The following is the bash script we wrote to do the hard work for us. Since I’m not terribly versed in shell scripting with awk and sed, this took a bit of finding, and we tried to comment the script heavily to make it legible in the future. Although awk and sed are powerful, they surely don’t win points for preventing code obfuscation.
#!/bin/bash
if (test $# = 2) then #If file names are entered as input params
INFILE=$1 #store first param as input
OUTFILE=$2 #store second param as output
else #prompt for filenames
echo "******************************************"
echo "Welcome to inventory at J.S. Mack Library!"
echo "This script takes the barcode file from"
echo "the scanner and formats it for the"
echo "Millennium inventory program."
echo "******************************************"
echo ""
#Ask user to enter filename to be processed
echo "What file to process?"
echo "Include the full path if the file is not"
echo "in the same directory as this script."
echo ""
read INFILE
echo ""
echo "What file to save the reformatted results?"
echo "Include the full path if the file is not"
echo "in the same directory as this script."
echo ""
read OUTFILE
fi
#Input files from the scanner may have variable length lines in the following
#format:
# n chars prefix, 8 char barcode, 11 char postfix
# n is set by the scanner's "Major Division" setting
#We want to cut out all but the 8 char barcode.
#First, we must determine the length of the prefix.
#We do this with awk to find the length of every line and subtract the barcode
#and postfix from the total, then pipe to sed to get the prefix found for the
#first line. This assumes that every line in the file is the same length.
#(Can the major division change in the middle of a scanner file? Let's hope not!)
PREFIX=`awk '{print length($0) - 8 - 11}' $INFILE | sed 1q`
#Following calculating the prefix length, we store two values to pass
#to the cut command later based on the prefix.
let BEGIN=$PREFIX+1 #begin on first char after prefix
let END=$PREFIX+8 #end last char of barcode
#The following executes the cut command and pushes output (1 barcode on each line)
#directly to sed.
#Millennium needs "n:" before each barcode.
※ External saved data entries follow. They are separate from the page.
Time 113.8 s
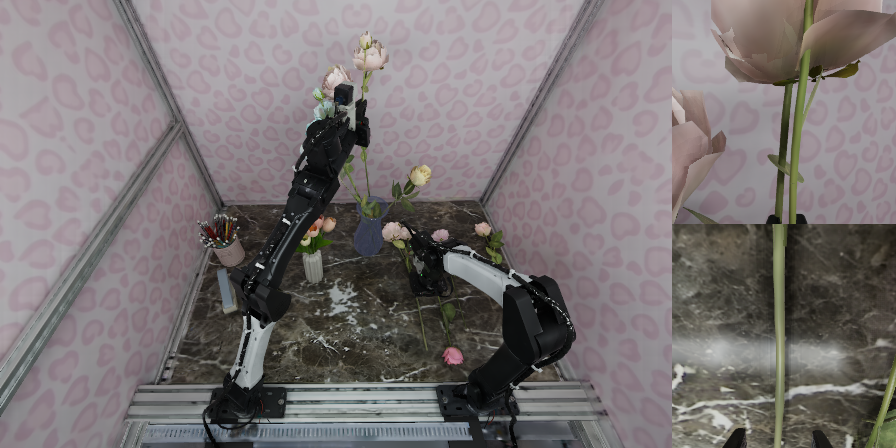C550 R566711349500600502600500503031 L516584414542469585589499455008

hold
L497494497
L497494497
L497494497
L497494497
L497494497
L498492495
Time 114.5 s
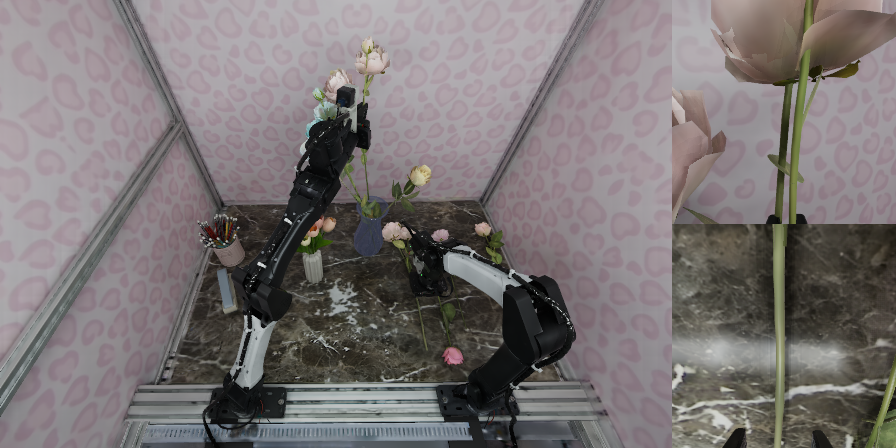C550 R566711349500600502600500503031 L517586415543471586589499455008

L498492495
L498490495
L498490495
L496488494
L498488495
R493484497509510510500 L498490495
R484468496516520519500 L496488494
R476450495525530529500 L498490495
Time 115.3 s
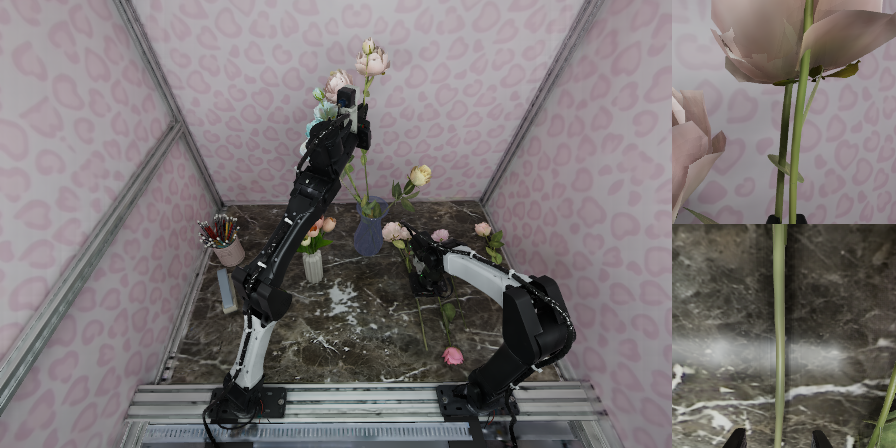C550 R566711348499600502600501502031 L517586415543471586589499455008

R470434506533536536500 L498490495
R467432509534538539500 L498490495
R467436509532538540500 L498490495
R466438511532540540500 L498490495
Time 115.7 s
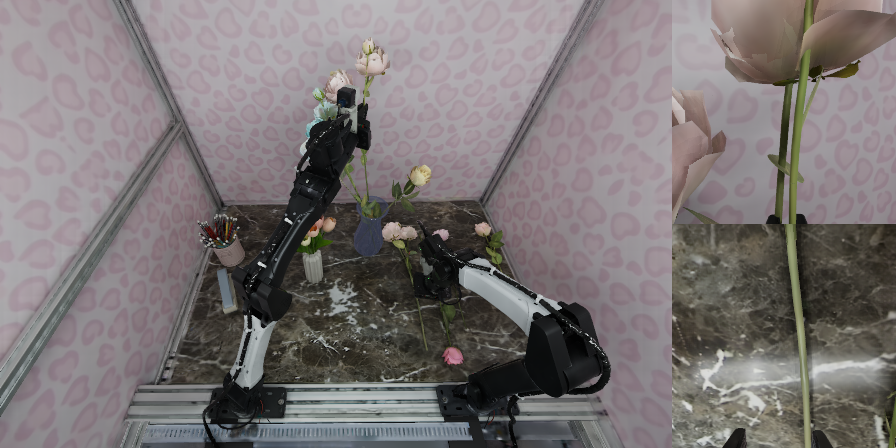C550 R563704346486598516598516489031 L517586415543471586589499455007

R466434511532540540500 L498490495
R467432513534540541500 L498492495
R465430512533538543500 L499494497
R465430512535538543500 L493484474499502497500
Using sed, we will insert this at
#beginning of each line and output to filename given by the user.
cut -c$BEGIN-$END $INFILE | sed -e 's/^/n:/' > $OUTFILE
echo ""
echo "Your barcode file, ${INFILE}, has been reformatted and saved to ${OUTFILE}."
Conclusion
Perhaps the most unique part of this project was that we needed to be able to run this in Windows, so I had to find out how to run bash shell scripts on a Windows box. We used Cygwin with some success.
Whether this solution is the most efficient is up for grabs. However, it works! If anyone has suggestions for improvements, please comment.

Do all barcode readers generate a text file? The reason I ask is that I would like to buy a cheap reader that I can parse using any programming langauge I wish.
However, most websites or stores do not state that you can generate a text file.
My background is in software development, not really hardware, and especially not barcode scanners. I can’t really speak from experience with different scanners at all, we use the Compsee Apex II at the library where I work. I don’t know anything about how much it costs, how they actually transfer the scan data files from the scanner to the PC, or what the barcode scanner industry standard is really.
The manufacturer produces some software for manipulating the scan data more flexibly, I think, but I don’t think we use it where I work.
Hope that helps. You’ll probably need to look for websites about barcode scanners to definitively answer your question.